Addams saw the destructiveness of war as she led the delegation to meet with statesmen from the belligerent governments. From the time she returned from Europe until America entered the war, she worked tirelessly to preserve America's neutrality and to seek a negotiated end to the conflict. Although she supported Henry Ford's peace ship idea, because of ill health she was unable to join the venture when the ship left in December 1915. Advocating American neutrality, she met with Woodrow Wilson and Edward House, Wilson's representative to European nations, testified against proposals for conscription and rearmament, fought calls for preparedness, and worked to rouse public opinion against entering the war.

When America did enter the war, many of Addams's friends abandoned her pacifist position to support American war efforts.
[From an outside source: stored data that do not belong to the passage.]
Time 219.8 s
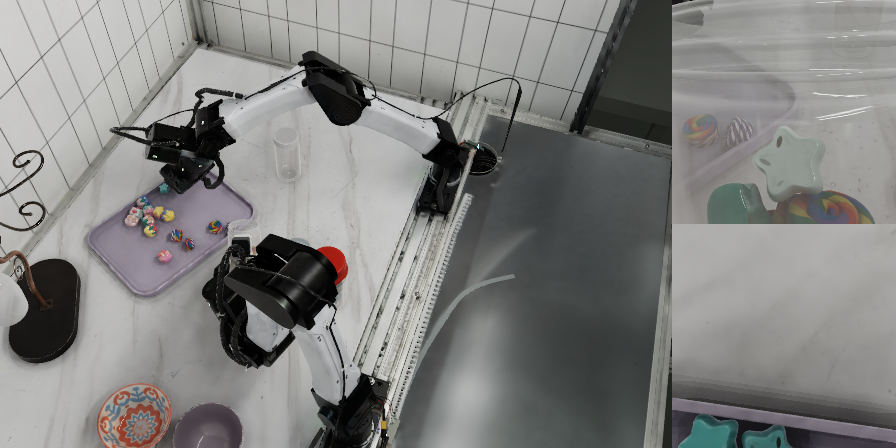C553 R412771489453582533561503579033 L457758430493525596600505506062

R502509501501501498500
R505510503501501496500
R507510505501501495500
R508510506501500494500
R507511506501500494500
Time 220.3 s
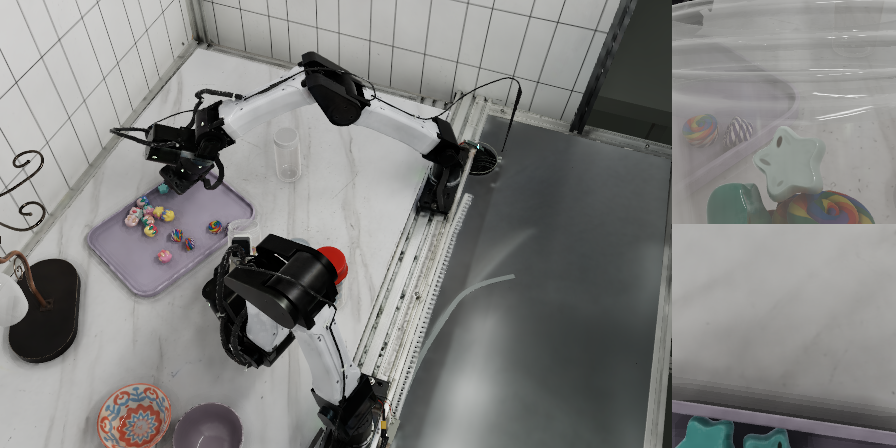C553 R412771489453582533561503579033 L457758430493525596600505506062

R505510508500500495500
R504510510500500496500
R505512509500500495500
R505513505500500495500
Isolated and shunned, Addams remained steadfast to her pacifist ideals. During the war, she worked with Roger Baldwin and the National Civil Liberties Bureau to protest passage of the Espionage Act and state syndicalist laws, supported the position of conscientious objectors, and lectured tirelessly throughout the United States for food conservation on behalf of the U.S. Food Administration.

In July 1919, eight months after World War I ended, Addams presided over the second International Congress of Women in Zurich. There the Women's International League for Peace and Freedom (WILPF) was formed with Addams as its international president. Following the meeting, she presented the new organization's resolutions to the American delegation in Paris. These included condemnation of the terms of the Treaty of Versailles and a proposal for a League of Nations. Concerned about starving families in Europe, Addams and Alice Hamilton traveled throughout Europe for the American Friends Service Committee to investigate and draw attention to the deplorable conditions. From 1919 to 1929, Addams served as international president of the WILPF and then became honorary president until her death in 1935, in Chicago, following surgery for cancer.


Addams, Jane. Newer Ideals of Peace. New York: Macmillan, 1907.

Addams, Jane. Twenty Years at Hull-House. New York: Macmillan, 1910.

Addams, Jane. Peace and Bread in Time of War. New York: Macmillan, 1922.

Addams, Jane. Second Twenty Years at Hull-House. New York: Macmillan, 1930.

Addams, Jane. The Jane Addams Papers. Edited by Mary Lynn McCree Bryan et al. Ann Arbor: University Microfilms International, 1985–1986. Microfilm, 82 reels.

Davis, Allen F. American Heroine: The Life and Legend of Jane Addams. New York: Oxford University Press, 1973.

Linn, James Weber. Jane Addams: A Biography. New York: D. Appleton-Century Co., 1935.